Under the Metropolitan Region Scheme (ie the statutory land use plan for the Perth metropolitan area) much of the North West Corridor to the west of Wanneroo Road is designated for urban development and associated uses.
In the vicinity of the study area, most lands to the east of Wanneroo Road are under Crown control (as either State Forest or National Park). There is, however, in the south of the caves area, a wedge of private rural land east of Wanneroo Road in the Nowergup - Carabooda localities.

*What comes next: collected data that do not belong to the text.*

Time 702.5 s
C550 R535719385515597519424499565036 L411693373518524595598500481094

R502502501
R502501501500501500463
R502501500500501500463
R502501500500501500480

Through the North West Corridor Structure Plan (WA Planning Commission, 1996) much of this rural wedge has been allocated (in the short to medium term) for limestone extraction and agriculture / horticulture, with the remainder being retained for rural living - lifestyle uses. In the very long term, however, particularly those areas now allocated to extractive industry and agriculture / horticulture may also become urban.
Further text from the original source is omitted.